The MED to Start Violence Intervention Program

The MED to Start Violence Intervention Program

The old saying is revenge is a dish best served cold. And in Memphis, we serve up a lot of cold dishes - revenge and deadly violence go hand in hand. But there's a new soldier in the war on crime in the Bluff City: The MED.
MEMPHIS, TN (abc24.com) - The old saying is revenge is a dish best served cold. And in Memphis, we serve up a lot of cold dishes - revenge and deadly violence go hand in hand. But there's a new soldier in the war on crime in the Bluff City: The MED.

Respect is something most of us earn. Sometimes on the streets of Memphis, respect is thought to be earned with a gun and violence. Now when victims arrive at The MED, medical staff will try to talk them out of using violence to answer violence.

On the streets, life can come and go at the pull of a trigger. The trip to The MED emergency room can be the last ride for some. It can also be the place where plans are made for revenge by shooting somebody else.

Anthony Hicks works the streets for the mayor's "Gang Reduction Assistance For Saving Society" youth group, or GRASS for short.

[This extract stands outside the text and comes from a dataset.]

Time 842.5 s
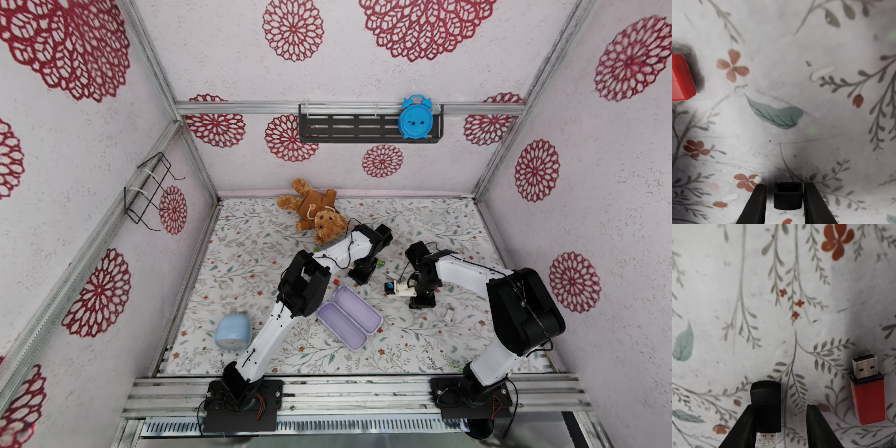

"Retaliation is one of the most influential reasons why we have such violence in the neighborhoods, gang violence especially," he said. "One person getting shot can turn into ten people being shot because of one incident."

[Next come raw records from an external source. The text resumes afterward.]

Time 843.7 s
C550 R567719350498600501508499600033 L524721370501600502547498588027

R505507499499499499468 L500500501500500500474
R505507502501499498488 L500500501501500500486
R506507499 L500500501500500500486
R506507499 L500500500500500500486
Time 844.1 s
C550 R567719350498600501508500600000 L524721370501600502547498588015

Memphis Mayor A C Wharton has been in several cities, checking in to see how those places handle young people killing other young people. He saw how hospital employees can talk shooting victims out of getting back on the streets and shooting the person who shot them.

"We are going to be following models that have been fairly successful in other institutions around the country," stated Dr. Martin Croce with The MED.

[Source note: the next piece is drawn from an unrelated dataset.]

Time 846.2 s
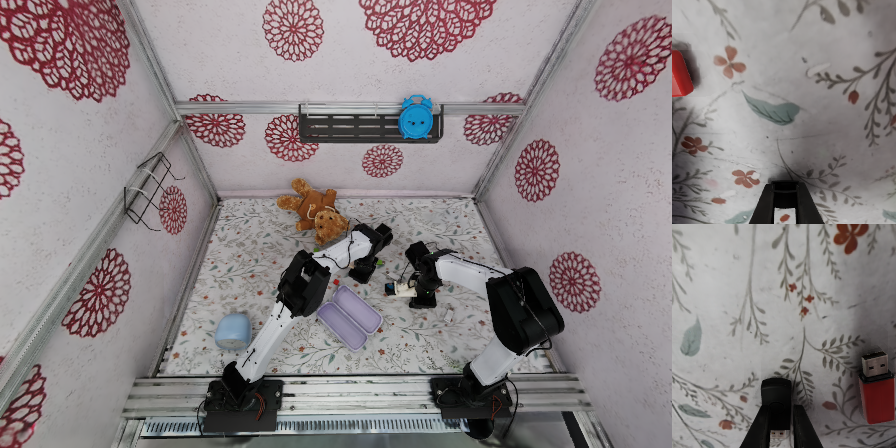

The reason it worked in cities like Baltimore is when victims of violence show up at The MED, there's a chance they might not live. So they listen.

"When they're out there on the streets, they're in charge. When they're in here, the doctors and medical crews are involved. And if somebody intervenes at that time, they've got sort of a captive audience," said Mayor A C Wharton.

People can change, just look at Eddie Marshall. He was a thug who might have been heading for an early death. Hicks took Eddie under his wing, and now he's just graduated high school. "Now I plan on going to Southwest Community College and be a nurse's assistant," he said.

Those in the program will be visited by staff members once they leave The MED, and other experts will be brought in if needed. It starts in August.